We fished a bit, caught a few small pollack, coalfish and dogfish, drank a lot of wine and bemoaned the weather. And so it went on - until our final day, when the weather changed. It was perfect, not a breath of wind. The trouble was, there wasn't time. We needed 12 hours' steaming just to get to the broadbill areas. But there was a big-game alternative. Not too far out, there are places where giant skate lurk about 500 feet down. Last year, I caught a 160-pounder. So we went skating.
As the skate expert, I was looked to by the rest for advice. But once again I performed to expectations, hooking and losing two, which is a bit like missing your head with a hat. We captured a couple, about 110lb each, which were tagged and released.

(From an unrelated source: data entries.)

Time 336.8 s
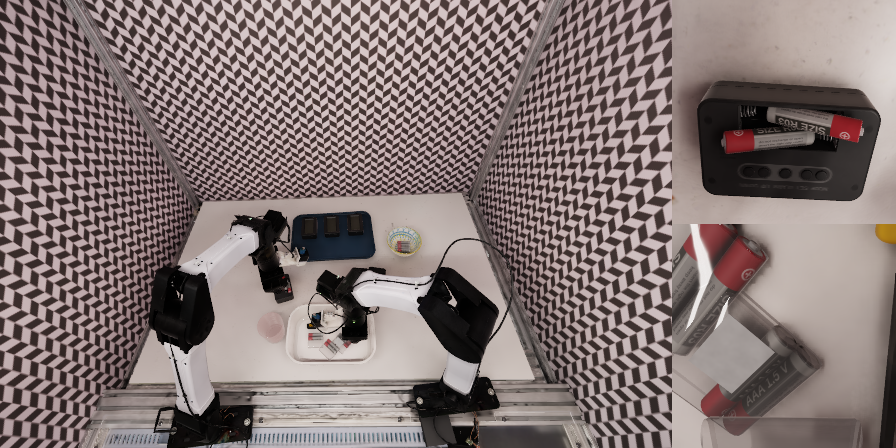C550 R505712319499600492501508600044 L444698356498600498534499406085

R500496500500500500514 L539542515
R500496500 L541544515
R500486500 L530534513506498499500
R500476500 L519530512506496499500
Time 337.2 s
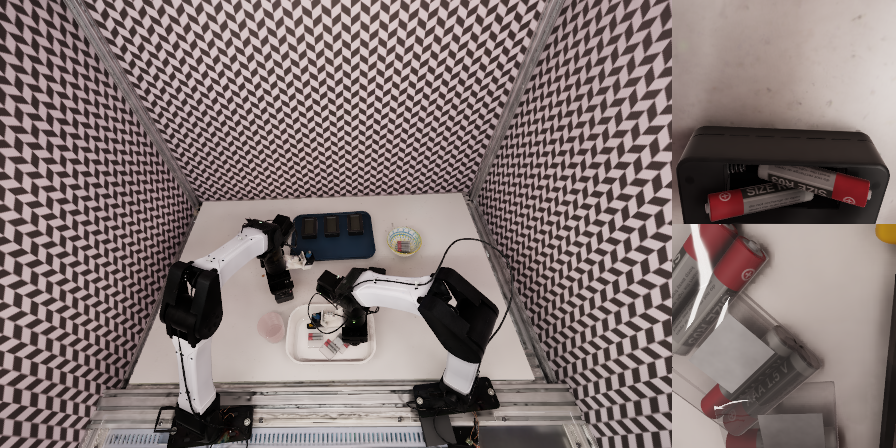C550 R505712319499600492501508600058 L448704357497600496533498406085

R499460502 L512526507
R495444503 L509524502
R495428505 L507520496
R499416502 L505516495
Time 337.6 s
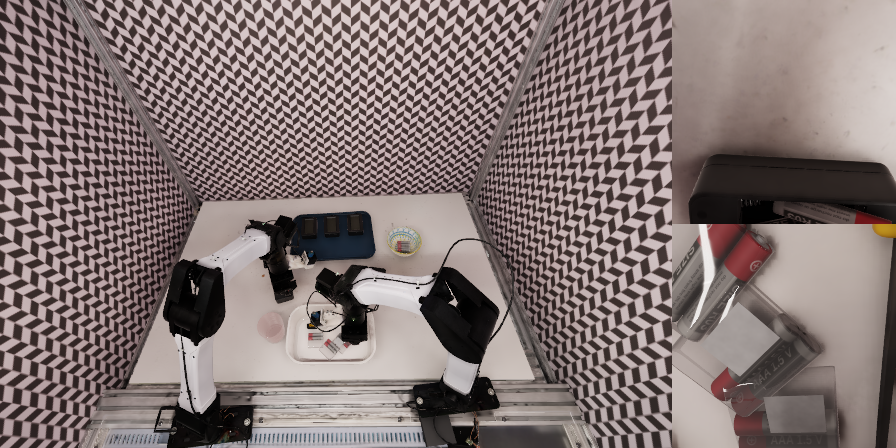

Battling these skate is a bit like having a two-hour body check by a clumsy masseur. It takes about 30 minutes to bring a small one (sub-100lb) up. It's mostly a matter of heaving as hard as you can, and gaining a few inches of line at a time. My guest, Mark Edwards, who caught one after an hour's tussle, was left with a bent back and a leg shaking uncontrollably. Still, as I told him, it could have been a broadbill.
The more alert readers will have spotted last week's catch: the editors enjoyed the previous week's column so much that they repeated it. If you missed this, you're not reading the column carefully enough. Don't let it happen again.